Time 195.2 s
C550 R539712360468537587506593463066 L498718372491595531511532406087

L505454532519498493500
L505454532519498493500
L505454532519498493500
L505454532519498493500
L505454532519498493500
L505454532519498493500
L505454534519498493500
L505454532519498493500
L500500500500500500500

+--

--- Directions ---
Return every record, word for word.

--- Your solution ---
Time 195.2 s
C550 R539712360468537587506593463066 L498718372491595531511532406087

L505454532519498493500
L505454532519498493500
L505454532519498493500
L505454532519498493500
L505454532519498493500
L505454532519498493500
L505454534519498493500
L505454532519498493500
L500500500500500500500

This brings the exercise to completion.